Ne kadar umsak inansak da, inanmak istesek de ruhların ölümsüzlüğüne, başka bedenlerde, başka zamanlarda yeniden hayata gelebileceğimize; kesin değildir bu hayalimiz, doğrulanmamıştır, bilimselliği yoktur.
     O nedenle, şimdi içinde olduğumuz, yaşadığımız hayatımıza sıkı sıkıya sarılmalı, olabildiğince kıymetini bilip değerlendirmeliyiz. Yani doğrusu bu. Böyle yapmalıyız.
     Yahya Kemal Beyatlı'nın o güzel şiirindeki dizelerde olduğu gibi: "Cihana bir daha gelmek hayal edilse bile avunmak istemeyiz böyle bir teselli ile". Belki avunmak isteriz ama zaman zaman da korkarız, giden günlerin ardından bakıp, kalan günlerimize sahip çıkmaya çabalarız.
     Sonuçta, yaşadığımız hayatımız tek ve dönülmezdir. Elimizden geldiğince güzel geçirmeliyiz bu tek yaşamı. Bu uğurda çaba harcamalıyız, değerli kılmalıyız her günümüzü. Ama bu salt bize bağlı olmuyor ne yazık ki. İçinde bulunduğumuz şartlar, etrafımızdaki insanlar, bizleri idare edenler, dünya ahvali ve daha binlerde neden hayatımızı etkiliyor. Çoğu zaman da aşağıya çekiyor.
     Kendi düzeninin iyiliği, dinginliği, sakinliği yetmiyor, illaki dış etkenler didikliyor üç günlük hayattan zevk alma arzunu, isteğini.
     Özel yaşantına karışılıyor, dayatmalar, diretmeler, zindan ediyor gününü, geceni. "Öyle durma, böyle bakma, şöyle konuşma, onunla söyleşme, o fikrini açık etme, toplum kuralları, muhafazakarlık, örf, anane..."
     Özellikle de genç bedenler, genç zihinler isyan ediyor bu tür dayatmalara. Hayatlarını aşağıya çektirmek istemiyorlar çok haklı olarak. Çevresine zararı dokunmaksızın istediği gibi, özgür iradesi ile istediği yaşam tarzını sürdürmek istiyorlar.
     Eskişehir'de de genç nüfus, üniversitelerimiz sayesinde oldukça fazla. Sokaklarda, çevremizde serçe kuşları gibi cıvıldaşır bu gençler. Çok hoşuma gider toplu taşımalarda, alt katımda, üst katımda, otobüs duraklarında. Gözlerimle okşar, severim gençleri. Sorunlarını dillendirirler bazen yüksek sesle cep telefonlarındaki arkadaşlarına. İster istemez kulak misafiri olurum, keşke yardımcı olabilsem derim, bazen olurum da elimden geldiğince. Çok hoşlarına gider, karşılığında bir gülümsemeleri bir teşekkürleri bile yeter bana.
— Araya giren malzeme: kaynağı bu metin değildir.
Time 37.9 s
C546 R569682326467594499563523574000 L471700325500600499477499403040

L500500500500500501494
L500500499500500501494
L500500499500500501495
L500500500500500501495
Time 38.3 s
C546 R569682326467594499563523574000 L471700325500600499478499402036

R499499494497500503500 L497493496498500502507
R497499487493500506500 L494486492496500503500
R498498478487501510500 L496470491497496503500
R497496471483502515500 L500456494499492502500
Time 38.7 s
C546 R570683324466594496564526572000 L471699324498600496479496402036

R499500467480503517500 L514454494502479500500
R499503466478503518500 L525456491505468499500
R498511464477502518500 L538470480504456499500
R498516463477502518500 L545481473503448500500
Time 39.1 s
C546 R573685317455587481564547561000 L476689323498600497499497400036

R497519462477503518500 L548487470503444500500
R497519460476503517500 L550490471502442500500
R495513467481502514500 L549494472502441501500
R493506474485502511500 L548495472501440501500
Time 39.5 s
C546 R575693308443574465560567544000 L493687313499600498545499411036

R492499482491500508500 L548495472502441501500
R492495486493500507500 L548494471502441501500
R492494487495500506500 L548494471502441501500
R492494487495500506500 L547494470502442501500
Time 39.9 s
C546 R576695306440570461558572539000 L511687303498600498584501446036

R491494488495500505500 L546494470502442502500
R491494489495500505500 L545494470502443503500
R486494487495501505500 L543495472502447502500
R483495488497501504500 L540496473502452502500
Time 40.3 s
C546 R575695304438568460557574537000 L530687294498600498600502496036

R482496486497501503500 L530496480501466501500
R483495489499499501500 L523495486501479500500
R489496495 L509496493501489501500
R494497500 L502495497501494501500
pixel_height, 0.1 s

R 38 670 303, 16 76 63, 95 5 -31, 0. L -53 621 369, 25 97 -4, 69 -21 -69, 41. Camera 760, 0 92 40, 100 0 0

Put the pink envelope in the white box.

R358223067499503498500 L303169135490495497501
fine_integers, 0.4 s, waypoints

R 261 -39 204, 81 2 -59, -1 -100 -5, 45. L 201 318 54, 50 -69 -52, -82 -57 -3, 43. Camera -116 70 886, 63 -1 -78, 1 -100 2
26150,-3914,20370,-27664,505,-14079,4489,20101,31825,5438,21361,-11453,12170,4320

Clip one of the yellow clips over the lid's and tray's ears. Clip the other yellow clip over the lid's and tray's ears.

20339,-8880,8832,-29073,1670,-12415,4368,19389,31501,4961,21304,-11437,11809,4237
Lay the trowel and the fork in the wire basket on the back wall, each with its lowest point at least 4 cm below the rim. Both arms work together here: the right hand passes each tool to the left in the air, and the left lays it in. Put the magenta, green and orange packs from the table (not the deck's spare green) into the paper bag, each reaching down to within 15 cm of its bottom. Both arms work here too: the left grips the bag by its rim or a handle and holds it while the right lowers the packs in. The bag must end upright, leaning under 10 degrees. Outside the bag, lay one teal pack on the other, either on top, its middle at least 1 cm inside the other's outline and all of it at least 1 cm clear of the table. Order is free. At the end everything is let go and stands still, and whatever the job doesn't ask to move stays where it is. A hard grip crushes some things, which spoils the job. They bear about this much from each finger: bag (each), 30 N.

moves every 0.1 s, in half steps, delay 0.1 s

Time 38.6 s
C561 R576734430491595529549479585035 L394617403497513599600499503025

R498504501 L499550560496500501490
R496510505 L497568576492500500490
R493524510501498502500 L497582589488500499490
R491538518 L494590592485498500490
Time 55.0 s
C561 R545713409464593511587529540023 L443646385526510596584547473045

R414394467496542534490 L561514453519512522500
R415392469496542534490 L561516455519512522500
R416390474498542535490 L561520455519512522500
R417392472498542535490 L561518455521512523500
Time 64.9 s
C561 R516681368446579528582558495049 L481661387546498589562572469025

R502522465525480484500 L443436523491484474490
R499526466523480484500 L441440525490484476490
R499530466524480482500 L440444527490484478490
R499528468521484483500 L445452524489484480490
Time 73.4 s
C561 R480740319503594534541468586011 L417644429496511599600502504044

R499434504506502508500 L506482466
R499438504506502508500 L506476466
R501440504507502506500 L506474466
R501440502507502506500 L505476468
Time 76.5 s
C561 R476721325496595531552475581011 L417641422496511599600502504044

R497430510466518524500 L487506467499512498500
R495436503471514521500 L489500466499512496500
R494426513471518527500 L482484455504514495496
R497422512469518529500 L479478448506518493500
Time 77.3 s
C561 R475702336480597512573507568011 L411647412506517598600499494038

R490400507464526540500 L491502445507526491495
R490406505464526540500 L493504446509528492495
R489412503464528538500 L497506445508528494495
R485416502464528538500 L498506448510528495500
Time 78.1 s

     Bazen yalnızlıklarını paylaşma adına kedi köpek sahiplenirler, çok da güzel bakarlar bu canlara. Sonra onları üzenler olur; ev sahipleri, komşuları istemezler nedense bu canları. "Atın, satın" tehditleri. Akıl sorarlar, yol yordam talep ederler, "ne yapalım" diye. Üzülürler, ayrılmak istemezler o canlardan. İsimleri vardır, sevmişlerdir, tatillerde memleketlerine gittiklerinde yanlarında taşırlar hiç üşenmeden.
     Hayatımızı aşağıya çekmeye çalışan düzenlere, kişilere çok da pabuç bırakmayalım derim ben. Bu yaşam bizim ve bir kereliğine gelmişsek eğer, istediğimizce, gönlümüzce yaşayalım. Kedimizle, köpeğimizle, sevdiğimizle, nasıl hoşumuza gidiyorsa öyle.